Notably, Microsoft Corp. has engaged Karya to source local speech data for its AI products, while the Bill & Melinda Gates Foundation is working with Karya to rectify gender biases in data underpinning AI chatbots. Google, under Alphabet Inc., is also relying on Karya and other local partners to accumulate speech data across 85 Indian districts, with plans to expand to every district and develop a generative AI model for 125 Indian languages.
Many AI services have been predominantly developed using English-language internet data, leading to inadequate representation of languages used by internet users in other countries, particularly in India, where nearly one billion potential users are seeking AI-powered solutions in various domains. Addressing this linguistic gap is crucial to ensuring that AI systems do not perpetuate harmful stereotypes or produce misinformation.
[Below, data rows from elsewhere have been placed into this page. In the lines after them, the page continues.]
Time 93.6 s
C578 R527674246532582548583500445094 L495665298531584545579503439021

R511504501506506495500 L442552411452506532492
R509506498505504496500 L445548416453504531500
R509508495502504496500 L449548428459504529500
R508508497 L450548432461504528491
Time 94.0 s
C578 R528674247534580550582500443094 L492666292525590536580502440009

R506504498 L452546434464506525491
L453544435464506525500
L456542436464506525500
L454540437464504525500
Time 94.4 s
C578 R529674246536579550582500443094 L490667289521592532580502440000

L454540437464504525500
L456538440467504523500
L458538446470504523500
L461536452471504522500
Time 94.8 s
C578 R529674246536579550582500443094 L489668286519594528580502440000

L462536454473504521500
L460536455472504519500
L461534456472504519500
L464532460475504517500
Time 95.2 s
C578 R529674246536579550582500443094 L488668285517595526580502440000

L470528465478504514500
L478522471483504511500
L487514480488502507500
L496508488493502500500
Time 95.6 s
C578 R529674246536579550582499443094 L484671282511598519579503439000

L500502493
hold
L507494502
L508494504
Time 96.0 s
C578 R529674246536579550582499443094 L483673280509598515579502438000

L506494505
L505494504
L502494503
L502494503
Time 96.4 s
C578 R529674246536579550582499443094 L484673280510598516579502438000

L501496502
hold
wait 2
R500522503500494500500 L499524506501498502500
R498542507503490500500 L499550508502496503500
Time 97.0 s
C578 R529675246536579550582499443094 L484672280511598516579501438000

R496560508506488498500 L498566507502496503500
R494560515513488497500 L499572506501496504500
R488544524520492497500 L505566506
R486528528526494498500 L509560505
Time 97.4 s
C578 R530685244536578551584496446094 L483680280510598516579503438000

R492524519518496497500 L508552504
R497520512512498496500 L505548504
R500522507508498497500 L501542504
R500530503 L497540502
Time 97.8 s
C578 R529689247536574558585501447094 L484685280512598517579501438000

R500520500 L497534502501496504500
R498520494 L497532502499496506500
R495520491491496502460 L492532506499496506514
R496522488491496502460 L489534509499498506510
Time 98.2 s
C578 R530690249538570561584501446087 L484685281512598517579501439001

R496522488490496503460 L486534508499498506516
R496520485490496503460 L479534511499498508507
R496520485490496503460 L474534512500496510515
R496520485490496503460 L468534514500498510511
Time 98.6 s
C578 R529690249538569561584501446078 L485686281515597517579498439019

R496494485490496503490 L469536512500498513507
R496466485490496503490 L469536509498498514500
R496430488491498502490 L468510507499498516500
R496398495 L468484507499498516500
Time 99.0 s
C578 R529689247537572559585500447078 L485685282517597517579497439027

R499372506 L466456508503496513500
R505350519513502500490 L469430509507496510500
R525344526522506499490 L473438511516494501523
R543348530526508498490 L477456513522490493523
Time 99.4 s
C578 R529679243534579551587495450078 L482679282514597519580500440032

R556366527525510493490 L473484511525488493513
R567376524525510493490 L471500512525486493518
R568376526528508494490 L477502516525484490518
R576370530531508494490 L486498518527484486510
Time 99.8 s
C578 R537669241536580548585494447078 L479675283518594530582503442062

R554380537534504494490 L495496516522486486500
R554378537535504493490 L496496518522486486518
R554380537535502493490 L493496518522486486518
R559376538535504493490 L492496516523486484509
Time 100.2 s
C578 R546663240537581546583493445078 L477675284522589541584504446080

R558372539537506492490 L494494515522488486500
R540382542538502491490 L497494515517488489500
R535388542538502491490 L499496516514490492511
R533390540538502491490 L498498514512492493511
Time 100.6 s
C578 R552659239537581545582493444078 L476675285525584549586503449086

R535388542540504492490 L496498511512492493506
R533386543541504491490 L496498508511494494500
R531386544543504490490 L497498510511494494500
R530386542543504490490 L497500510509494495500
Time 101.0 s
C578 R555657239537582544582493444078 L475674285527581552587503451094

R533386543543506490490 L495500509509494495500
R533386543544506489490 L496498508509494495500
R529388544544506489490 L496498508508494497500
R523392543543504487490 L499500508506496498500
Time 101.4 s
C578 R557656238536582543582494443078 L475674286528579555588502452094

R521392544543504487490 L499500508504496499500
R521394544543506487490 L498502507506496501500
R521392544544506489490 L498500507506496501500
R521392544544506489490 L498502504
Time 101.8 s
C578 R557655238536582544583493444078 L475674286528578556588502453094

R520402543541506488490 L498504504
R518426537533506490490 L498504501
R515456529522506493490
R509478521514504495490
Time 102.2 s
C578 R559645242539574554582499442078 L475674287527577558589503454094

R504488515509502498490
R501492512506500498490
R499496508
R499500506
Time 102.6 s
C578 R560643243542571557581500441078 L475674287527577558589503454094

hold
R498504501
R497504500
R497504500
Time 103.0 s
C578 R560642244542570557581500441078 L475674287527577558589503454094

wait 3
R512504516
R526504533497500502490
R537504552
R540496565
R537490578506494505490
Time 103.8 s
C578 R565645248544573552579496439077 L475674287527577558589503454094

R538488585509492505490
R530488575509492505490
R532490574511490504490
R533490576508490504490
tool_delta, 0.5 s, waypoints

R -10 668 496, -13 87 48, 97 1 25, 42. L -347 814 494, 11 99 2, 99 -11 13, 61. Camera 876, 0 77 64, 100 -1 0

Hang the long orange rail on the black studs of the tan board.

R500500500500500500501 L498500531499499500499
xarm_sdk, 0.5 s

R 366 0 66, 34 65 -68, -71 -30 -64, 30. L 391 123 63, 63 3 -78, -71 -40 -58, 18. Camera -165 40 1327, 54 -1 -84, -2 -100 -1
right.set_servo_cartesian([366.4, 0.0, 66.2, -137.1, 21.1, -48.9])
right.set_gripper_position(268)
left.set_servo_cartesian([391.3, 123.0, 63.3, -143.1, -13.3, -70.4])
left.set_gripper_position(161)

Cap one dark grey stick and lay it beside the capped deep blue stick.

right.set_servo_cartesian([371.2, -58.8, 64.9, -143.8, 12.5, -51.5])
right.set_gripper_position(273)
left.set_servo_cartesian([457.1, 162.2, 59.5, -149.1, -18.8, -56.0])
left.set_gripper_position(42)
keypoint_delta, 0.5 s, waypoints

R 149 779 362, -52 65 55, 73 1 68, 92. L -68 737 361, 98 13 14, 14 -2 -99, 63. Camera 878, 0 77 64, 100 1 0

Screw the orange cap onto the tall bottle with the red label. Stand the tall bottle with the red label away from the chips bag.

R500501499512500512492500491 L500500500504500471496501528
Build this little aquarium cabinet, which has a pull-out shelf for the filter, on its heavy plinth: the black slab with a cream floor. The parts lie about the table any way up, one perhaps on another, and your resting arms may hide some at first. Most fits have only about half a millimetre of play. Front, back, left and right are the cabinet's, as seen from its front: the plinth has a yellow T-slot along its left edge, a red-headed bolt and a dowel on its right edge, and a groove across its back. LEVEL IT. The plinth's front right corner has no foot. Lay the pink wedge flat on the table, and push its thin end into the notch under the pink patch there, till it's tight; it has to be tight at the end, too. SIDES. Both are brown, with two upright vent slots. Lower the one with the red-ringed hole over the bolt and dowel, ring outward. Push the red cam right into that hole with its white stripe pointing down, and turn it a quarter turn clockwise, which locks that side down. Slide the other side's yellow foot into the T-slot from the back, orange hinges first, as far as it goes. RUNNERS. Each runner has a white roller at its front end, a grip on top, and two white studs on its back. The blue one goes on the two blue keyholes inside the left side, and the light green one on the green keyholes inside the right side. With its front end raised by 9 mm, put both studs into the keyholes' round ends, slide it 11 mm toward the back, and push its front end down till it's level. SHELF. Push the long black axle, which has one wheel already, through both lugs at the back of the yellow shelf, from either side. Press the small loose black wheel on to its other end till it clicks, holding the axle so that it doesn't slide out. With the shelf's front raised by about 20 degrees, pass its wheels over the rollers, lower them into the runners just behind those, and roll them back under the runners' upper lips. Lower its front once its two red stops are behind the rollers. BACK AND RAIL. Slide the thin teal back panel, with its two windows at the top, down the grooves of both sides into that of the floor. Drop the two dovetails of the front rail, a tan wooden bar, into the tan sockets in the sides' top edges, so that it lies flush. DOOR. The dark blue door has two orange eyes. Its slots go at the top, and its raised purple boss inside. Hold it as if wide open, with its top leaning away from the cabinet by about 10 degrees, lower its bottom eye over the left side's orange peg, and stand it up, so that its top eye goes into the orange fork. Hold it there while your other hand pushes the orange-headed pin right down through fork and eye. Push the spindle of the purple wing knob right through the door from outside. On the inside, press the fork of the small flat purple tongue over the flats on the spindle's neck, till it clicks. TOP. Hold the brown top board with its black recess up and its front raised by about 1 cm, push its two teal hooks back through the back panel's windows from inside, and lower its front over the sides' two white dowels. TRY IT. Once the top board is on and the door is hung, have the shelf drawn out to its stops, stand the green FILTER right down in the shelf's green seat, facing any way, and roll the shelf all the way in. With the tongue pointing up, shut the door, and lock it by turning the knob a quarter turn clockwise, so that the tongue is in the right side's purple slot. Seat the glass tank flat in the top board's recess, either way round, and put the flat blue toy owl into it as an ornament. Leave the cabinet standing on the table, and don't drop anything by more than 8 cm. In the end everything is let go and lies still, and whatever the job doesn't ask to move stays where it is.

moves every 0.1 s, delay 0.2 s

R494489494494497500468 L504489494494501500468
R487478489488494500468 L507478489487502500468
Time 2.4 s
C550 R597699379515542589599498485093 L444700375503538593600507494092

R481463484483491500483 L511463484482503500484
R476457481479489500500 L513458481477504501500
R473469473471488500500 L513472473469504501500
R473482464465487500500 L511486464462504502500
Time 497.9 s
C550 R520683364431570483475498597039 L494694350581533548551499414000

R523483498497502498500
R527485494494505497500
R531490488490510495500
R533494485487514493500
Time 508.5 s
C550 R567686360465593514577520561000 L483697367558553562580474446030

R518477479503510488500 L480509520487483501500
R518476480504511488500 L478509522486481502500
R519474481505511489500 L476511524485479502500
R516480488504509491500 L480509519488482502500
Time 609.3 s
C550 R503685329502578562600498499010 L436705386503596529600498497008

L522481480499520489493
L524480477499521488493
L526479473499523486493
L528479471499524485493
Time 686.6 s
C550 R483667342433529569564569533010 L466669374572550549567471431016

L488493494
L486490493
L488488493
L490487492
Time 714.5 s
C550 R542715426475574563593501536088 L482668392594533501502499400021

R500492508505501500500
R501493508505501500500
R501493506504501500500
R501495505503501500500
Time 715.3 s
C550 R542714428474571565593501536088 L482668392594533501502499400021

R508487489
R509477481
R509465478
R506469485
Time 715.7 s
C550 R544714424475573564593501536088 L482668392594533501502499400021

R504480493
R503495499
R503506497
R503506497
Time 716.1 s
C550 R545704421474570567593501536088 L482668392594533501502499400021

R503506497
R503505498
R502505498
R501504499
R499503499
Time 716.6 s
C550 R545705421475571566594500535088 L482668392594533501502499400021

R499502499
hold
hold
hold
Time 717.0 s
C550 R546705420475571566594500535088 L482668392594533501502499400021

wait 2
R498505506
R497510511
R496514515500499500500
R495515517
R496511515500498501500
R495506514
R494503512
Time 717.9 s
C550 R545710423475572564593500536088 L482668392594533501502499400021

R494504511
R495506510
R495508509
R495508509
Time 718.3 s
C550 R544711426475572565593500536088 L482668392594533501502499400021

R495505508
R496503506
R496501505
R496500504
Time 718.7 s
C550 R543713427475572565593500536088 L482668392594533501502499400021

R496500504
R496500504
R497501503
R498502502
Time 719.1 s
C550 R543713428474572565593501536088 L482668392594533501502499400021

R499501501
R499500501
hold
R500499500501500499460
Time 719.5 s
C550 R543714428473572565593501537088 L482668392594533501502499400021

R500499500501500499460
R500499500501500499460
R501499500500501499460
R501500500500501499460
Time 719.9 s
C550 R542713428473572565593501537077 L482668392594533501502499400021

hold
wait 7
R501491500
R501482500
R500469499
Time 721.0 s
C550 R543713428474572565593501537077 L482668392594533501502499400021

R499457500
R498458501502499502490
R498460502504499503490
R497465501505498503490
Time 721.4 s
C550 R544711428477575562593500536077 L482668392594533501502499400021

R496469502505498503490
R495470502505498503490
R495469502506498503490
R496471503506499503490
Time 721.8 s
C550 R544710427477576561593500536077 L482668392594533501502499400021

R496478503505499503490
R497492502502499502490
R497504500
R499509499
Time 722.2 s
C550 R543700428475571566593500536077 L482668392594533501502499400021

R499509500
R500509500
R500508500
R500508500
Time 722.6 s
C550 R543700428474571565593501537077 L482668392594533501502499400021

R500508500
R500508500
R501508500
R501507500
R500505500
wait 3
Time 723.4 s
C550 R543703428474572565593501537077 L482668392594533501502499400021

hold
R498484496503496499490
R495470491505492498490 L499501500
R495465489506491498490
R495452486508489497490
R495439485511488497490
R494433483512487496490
Karya, a social impact startup headquartered in Bangalore, supported by grants, has succeeded in broadening language representation by specifically targeting rural workers who might otherwise be overlooked for such tasks. Karya’s app functions offline and offers voice support for those with limited literacy, attracting over 32,000 crowdsourced workers in India who have completed millions of paid digital tasks, including image recognition, contour alignments, video annotation, and speech annotation.
For Chopra, the mission extends beyond data supply to poverty alleviation. Growing up in an impoverished neighborhood in West Delhi, he has made it his life’s goal to leverage technology for poverty reduction. “It takes a mere $1,500 in savings to make an Indian eligible to enter the middle class,” says Chopra. “But the impoverished can take 200 years to reach that level of savings.“
Recognizing Microsoft’s substantial expenditures on collecting speech data, albeit of subpar quality, Chopra founded Karya, amassing 10,000 hours of Marathi speech data for Microsoft’s AI services. “Tech companies want the data, accent and all,” Chopra notes. “You cough, they want that in the speech – it represents natural language.”
Researchers, including Saikat Guha at Microsoft Research India, have acknowledged the superior quality of Karya’s data, emphasizing the positive impact of fair compensation on workers’ dedication and the resulting data quality.
Karya’s reach is not confined to India, as it explores opportunities to offer its platform as a service to organizations in Africa and South America, opening the door to similar transformative work.
For now, in the village of Yelandur, south of Bangalore, countless young, school-educated women eagerly anticipate Karya’s next project – transcribing Kannada audio recordings. Among them is Shambhavi S., who, while caring for her family, has found a means to earn and educate her children, driven by a desire for a brighter future.
Conclusion:
Karya’s disruptive approach to data collection for AI, focusing on fair compensation and linguistic diversity, is reshaping the market dynamics. Tech giants’ partnerships with Karya signify a shift towards prioritizing high-quality data to cater to non-English speaking users, potentially leading to more inclusive and effective AI products in the global market.